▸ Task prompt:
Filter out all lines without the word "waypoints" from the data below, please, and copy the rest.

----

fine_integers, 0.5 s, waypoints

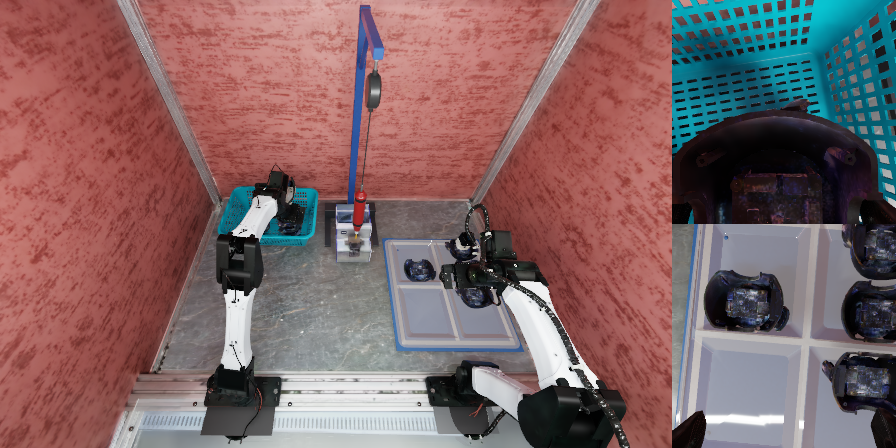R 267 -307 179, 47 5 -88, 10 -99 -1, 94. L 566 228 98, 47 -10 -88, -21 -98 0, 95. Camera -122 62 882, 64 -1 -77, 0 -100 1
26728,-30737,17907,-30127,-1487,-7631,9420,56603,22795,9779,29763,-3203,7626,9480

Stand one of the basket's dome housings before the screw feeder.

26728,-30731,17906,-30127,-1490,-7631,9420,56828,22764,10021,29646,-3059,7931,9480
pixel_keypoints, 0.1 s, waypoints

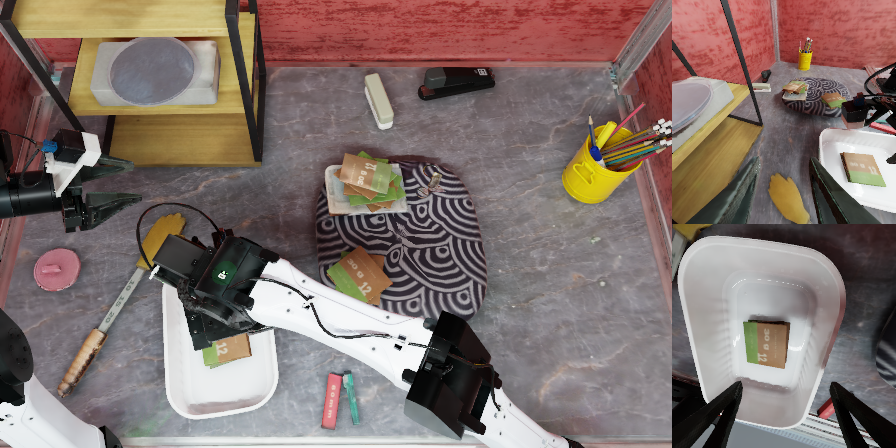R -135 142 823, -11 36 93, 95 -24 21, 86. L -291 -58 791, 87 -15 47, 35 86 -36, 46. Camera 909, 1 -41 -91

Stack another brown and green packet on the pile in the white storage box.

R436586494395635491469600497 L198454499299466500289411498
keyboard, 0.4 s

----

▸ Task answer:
fine_integers, 0.5 s, waypoints
pixel_keypoints, 0.1 s, waypoints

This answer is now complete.